Methods for solving linear regression $\widehat \beta = (\mathbf{X}^T \mathbf{X})^{-1} \mathbf{X}^T \mathbf{y}$:

Method Flops Remarks Software Stability
Sweep $np^2 + p^3$ $(X^TX)^{-1}$ available SAS less stable
Cholesky $np^2 + p^3/3$ less stable
QR by Householder $2np^2 - (2/3)p^3$ R stable
QR by MGS $2np^2$ $Q_1$ available stable
QR by SVD $4n^2p + 8np^2 + 9p^3$ $X = UDV^T$ most stable

Remarks:

  1. When $n \gg p$, sweep and Cholesky are twice faster than QR and need less space.
  2. Sweep and Cholesky are based on the Gram matrix $\mathbf{X}^T \mathbf{X}$, which can be dynamically updated with incoming data. They can handle huge $n$, moderate $p$ data sets that cannot fit into memory.
  3. QR methods are more stable and produce numerically more accurate solution.
  4. Although sweep is slower than Cholesky, it yields standard errors and so on.
  5. MGS appears slower than Householder, but it yields $\mathbf{Q}_1$.

There is simply no such thing as a universal 'gold standard' when it comes to algorithms.

In [1]:
using SweepOperator, BenchmarkTools

linreg_cholesky(y::Vector, X::Matrix) = cholfact!(X'X) \ (X'y)

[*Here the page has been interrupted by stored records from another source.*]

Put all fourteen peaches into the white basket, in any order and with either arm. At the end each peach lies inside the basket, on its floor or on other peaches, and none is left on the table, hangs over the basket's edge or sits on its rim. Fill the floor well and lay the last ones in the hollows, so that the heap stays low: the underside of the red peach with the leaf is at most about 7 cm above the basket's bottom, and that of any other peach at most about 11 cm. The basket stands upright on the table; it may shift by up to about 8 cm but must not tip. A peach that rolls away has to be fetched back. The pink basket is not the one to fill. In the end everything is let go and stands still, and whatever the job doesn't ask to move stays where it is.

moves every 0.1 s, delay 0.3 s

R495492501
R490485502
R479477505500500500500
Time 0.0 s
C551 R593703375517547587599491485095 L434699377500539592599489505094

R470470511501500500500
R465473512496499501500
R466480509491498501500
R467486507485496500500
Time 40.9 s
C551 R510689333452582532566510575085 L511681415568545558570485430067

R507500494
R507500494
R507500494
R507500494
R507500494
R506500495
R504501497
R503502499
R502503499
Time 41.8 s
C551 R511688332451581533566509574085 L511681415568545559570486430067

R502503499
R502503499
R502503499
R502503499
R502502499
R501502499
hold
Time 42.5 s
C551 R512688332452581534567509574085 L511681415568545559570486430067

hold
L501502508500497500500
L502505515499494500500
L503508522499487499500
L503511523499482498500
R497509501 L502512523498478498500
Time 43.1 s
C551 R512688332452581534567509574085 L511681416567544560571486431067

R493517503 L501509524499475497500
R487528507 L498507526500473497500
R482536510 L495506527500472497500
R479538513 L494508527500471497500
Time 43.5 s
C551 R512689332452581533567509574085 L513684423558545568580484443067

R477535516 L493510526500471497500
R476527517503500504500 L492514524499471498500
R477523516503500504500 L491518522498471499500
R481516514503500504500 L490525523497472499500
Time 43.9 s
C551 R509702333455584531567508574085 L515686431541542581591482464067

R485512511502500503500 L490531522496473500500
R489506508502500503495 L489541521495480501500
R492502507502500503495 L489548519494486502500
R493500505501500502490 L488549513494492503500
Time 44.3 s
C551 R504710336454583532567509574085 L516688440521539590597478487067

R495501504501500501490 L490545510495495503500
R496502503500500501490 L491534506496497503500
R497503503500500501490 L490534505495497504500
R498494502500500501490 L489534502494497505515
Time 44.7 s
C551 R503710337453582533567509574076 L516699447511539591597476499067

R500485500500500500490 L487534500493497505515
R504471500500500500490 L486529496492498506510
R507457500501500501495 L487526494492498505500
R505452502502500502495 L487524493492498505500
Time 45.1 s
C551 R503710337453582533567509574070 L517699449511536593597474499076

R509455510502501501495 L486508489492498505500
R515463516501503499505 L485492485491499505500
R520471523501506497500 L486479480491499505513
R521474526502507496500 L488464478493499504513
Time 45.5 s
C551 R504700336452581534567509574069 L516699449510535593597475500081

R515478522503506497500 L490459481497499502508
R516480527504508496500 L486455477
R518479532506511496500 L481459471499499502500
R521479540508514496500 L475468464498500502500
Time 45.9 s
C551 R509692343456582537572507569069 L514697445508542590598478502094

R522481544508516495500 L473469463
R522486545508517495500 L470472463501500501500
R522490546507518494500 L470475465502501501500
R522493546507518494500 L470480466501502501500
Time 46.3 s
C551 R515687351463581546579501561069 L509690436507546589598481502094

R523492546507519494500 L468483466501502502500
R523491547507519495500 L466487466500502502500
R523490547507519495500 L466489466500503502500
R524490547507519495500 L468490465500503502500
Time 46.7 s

linreg_qr(y::Vector, X::Matrix) = X \ y

function linreg_sweep(y::Vector, X::Matrix)
    p = size(X, 2)
    tableau = [X y]' * [X y]
    sweep!(tableau, 1:p)
    return tableau[1:p, end]
end

function linreg_svd(y::Vector, X::Matrix)
    xsvd = svdfact(X)
    return xsvd[:V] * ((xsvd[:U]'y) ./ xsvd[:S])
end
Out[1]:
linreg_svd (generic function with 1 method)
In [2]:
srand(280) # seed

n, p = 10, 3
X = randn(n, p)
y = randn(n)

# check these methods give same answer
@show linreg_cholesky(y, X)
@show linreg_qr(y, X)
@show linreg_sweep(y, X)
@show linreg_svd(y, X);
linreg_cholesky(y, X) = [0.390365, 0.262759, 0.149047]
linreg_qr(y, X) = [0.390365, 0.262759, 0.149047]
linreg_sweep(y, X) = [0.390365, 0.262759, 0.149047]
linreg_svd(y, X) = [0.390365, 0.262759, 0.149047]
In [3]:
n, p = 1000, 300
X = randn(n, p)
y = randn(n)

@benchmark linreg_cholesky(y, X)
Out[3]:
BenchmarkTools.Trial: 
  memory estimate:  708.34 KiB
  allocs estimate:  10
  --------------
  minimum time:     2.236 ms (0.00% GC)
  median time:      2.578 ms (0.00% GC)
  mean time:        2.672 ms (1.37% GC)
  maximum time:     5.330 ms (24.89% GC)
  --------------
  samples:          1865
  evals/sample:     1
In [4]:
@benchmark linreg_sweep(y, X)
Out[4]:
BenchmarkTools.Trial: 
  memory estimate:  6.03 MiB
  allocs estimate:  922
  --------------
  minimum time:     9.249 ms (0.00% GC)
  median time:      11.248 ms (0.00% GC)
  mean time:        11.382 ms (2.68% GC)
  maximum time:     16.164 ms (9.21% GC)
  --------------
  samples:          439
  evals/sample:     1
In [5]:
@benchmark linreg_qr(y, X)
Out[5]:
BenchmarkTools.Trial: 
  memory estimate:  4.05 MiB
  allocs estimate:  2470
  --------------
  minimum time:     12.299 ms (0.00% GC)
  median time:      15.969 ms (0.00% GC)
  mean time:        15.946 ms (1.73% GC)
  maximum time:     19.512 ms (8.74% GC)
  --------------
  samples:          314
  evals/sample:     1
In [6]:
@benchmark linreg_svd(y, X)
Out[6]:
BenchmarkTools.Trial: 
  memory estimate:  8.74 MiB
  allocs estimate:  46
  --------------
  minimum time:     54.615 ms (0.00% GC)
  median time:      75.000 ms (0.00% GC)
  mean time:        72.860 ms (0.64% GC)
  maximum time:     83.025 ms (0.00% GC)
  --------------
  samples:          69
  evals/sample:     1
In [7]:
versioninfo()
Julia Version 0.6.2
Commit d386e40c17 (2017-12-13 18:08 UTC)
Platform Info:
  OS: macOS (x86_64-apple-darwin14.5.0)
  CPU: Intel(R) Core(TM) i7-6920HQ CPU @ 2.90GHz
  WORD_SIZE: 64
  BLAS: libopenblas (USE64BITINT DYNAMIC_ARCH NO_AFFINITY Haswell)
  LAPACK: libopenblas64_
  LIBM: libopenlibm
  LLVM: libLLVM-3.9.1 (ORCJIT, skylake)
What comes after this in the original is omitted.